Architecture tuning#

Often, the standard parameters are sufficient to get a performing model - see the Advice on architecture tuning.

However, sometimes “you want more”…

  • Given that training is often fast, you can manually run an exhaustive search by fitting models with different architectures.

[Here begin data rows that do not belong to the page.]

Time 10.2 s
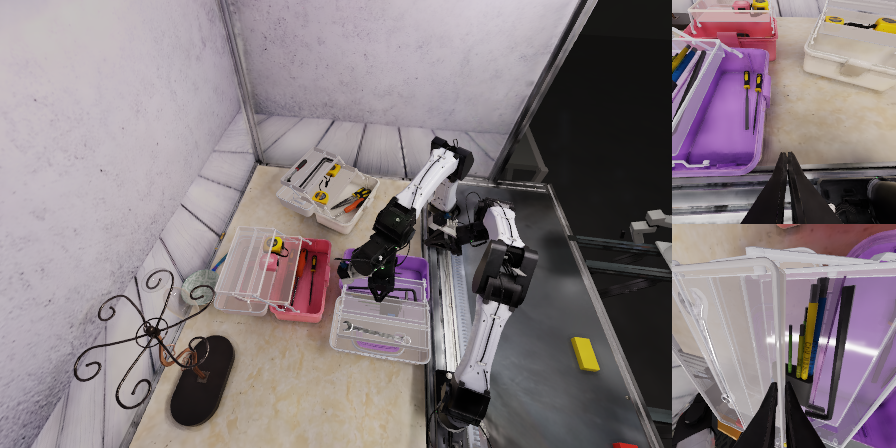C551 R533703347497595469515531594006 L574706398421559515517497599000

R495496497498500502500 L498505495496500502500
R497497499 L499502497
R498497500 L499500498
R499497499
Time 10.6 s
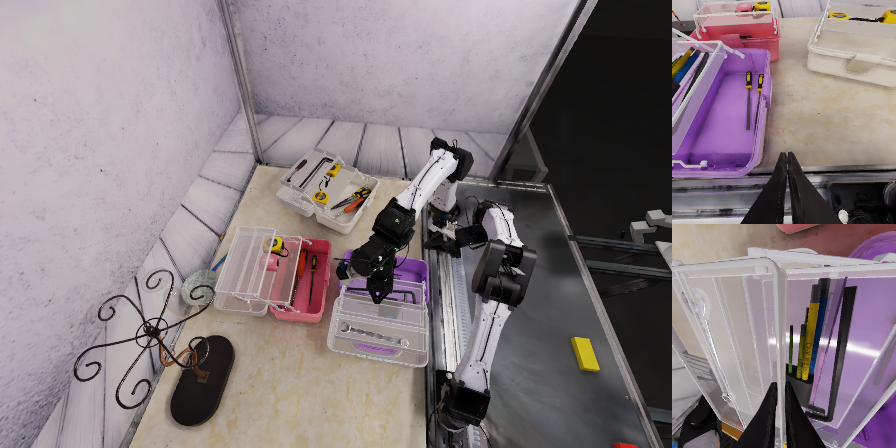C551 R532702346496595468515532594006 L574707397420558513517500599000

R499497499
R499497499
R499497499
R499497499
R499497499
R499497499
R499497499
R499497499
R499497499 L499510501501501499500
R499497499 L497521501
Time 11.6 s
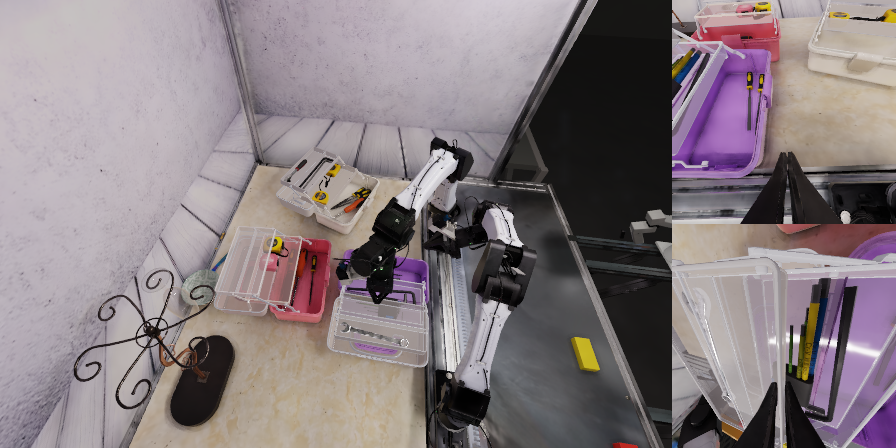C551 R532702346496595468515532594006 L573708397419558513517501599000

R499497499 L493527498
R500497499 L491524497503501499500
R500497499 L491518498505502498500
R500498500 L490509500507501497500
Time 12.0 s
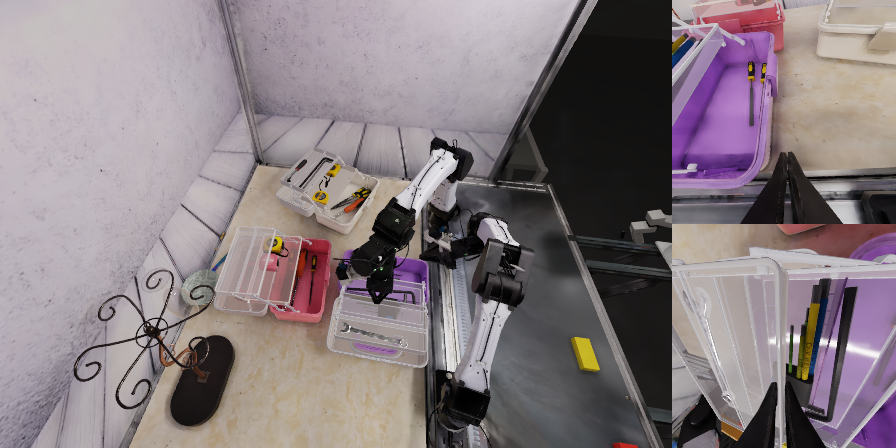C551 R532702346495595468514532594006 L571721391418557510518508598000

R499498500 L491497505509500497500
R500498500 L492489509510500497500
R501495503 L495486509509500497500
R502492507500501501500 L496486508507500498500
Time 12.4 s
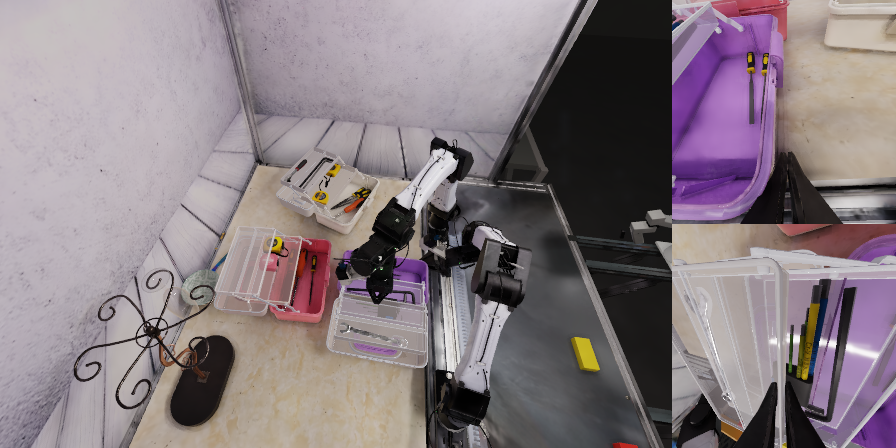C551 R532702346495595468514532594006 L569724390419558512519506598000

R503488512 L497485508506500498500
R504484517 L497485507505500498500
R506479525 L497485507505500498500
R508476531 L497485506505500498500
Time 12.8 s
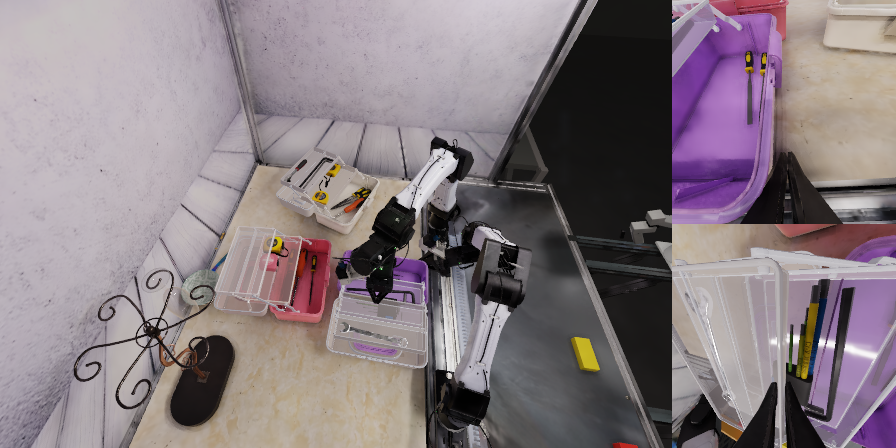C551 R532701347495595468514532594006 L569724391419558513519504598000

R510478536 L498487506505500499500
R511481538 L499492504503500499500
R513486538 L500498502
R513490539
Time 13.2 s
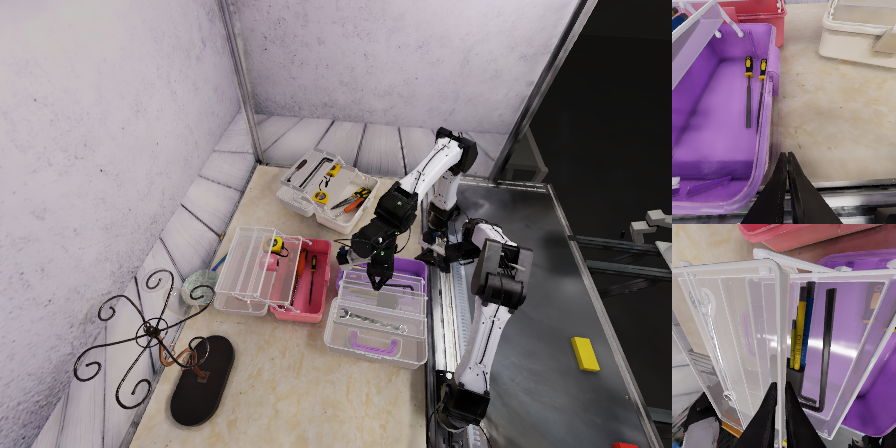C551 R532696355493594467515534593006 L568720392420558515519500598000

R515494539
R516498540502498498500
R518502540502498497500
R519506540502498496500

  • We have also added experimental support for automatic architecture tuning via Keras Tuner for when the search space is too big for an exhaustive search. It is particularly useful to track the tuning on Weights & Biases - see the examples below and experiment tracking.

Manual tuning#

If the search space is small and training fast, it is often best to do an exhaustive search by fitting models with all parameter combinations. It is advisable to run repeated fits with the same combination to be robust to random effects.

import das.train
from itertools import product
from pprint import pprint

nb_convs = [2, 3, 4]
nb_filters = [32, 64, 96]
learning_rates = [0.0001, 0.00001]
repeats = list(range(4))

parameter_combinations = product(nb_convs, nb_filters, learning_rates, repeats)

results = []

for nb_conv, nb_filters, learning_rate, repeat in  parameter_combinations:
    model, params, fit_hist = das.train.train(data_dir='tutorial_dataset.npy', save_dir='res', nb_conv=nb_conv, nb_filters=nb_filters, learning_rate=learning_rate, nb_epoch=20, WANDB_ARGS)
    results.append({'nb_conv': nb_conv,
                    'nb_filters':nb_filters,
                    'learning_rate': learning_rate,
                    'training_loss': min(fit_hist.history['loss']),
                    'validation_loss': min(fit_hist.history['val_loss']),})
    pprint(results[-1])

# plot results

During the training, the results can be tracked on https://wandb.ai.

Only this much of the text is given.